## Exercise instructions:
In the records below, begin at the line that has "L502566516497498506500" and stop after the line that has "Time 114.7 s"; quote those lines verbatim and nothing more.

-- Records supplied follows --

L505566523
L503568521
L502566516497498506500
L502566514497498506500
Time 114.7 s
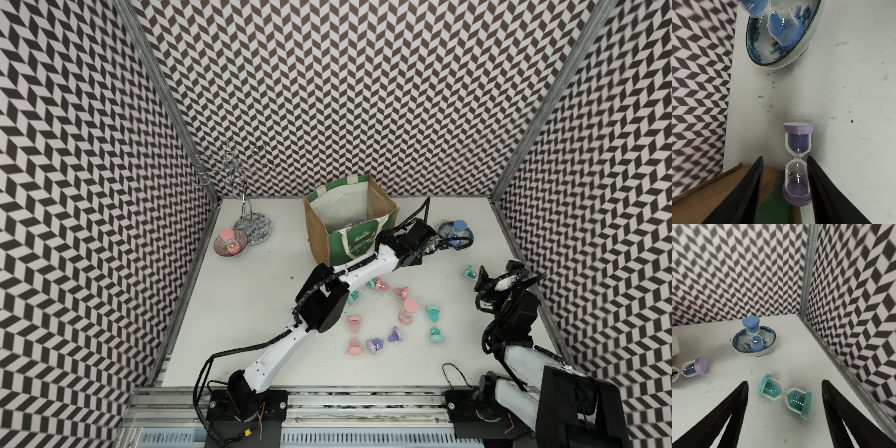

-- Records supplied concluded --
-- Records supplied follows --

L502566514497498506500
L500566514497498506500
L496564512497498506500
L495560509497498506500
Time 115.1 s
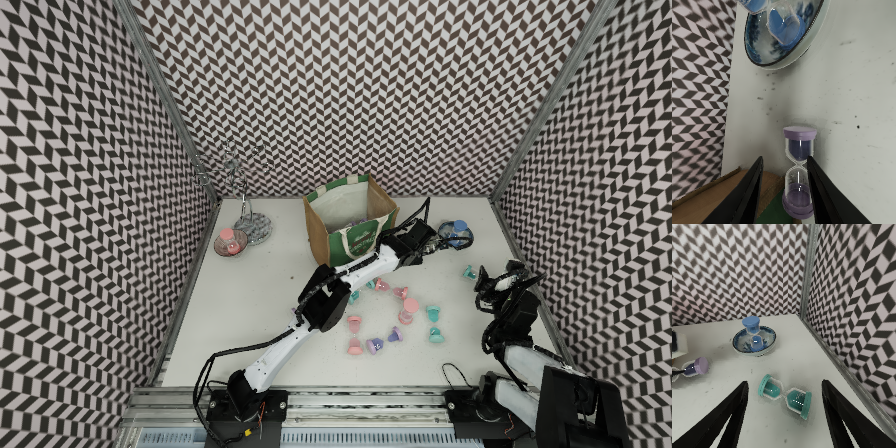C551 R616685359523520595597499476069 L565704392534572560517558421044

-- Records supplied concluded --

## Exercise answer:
L502566516497498506500
L502566514497498506500
Time 114.7 s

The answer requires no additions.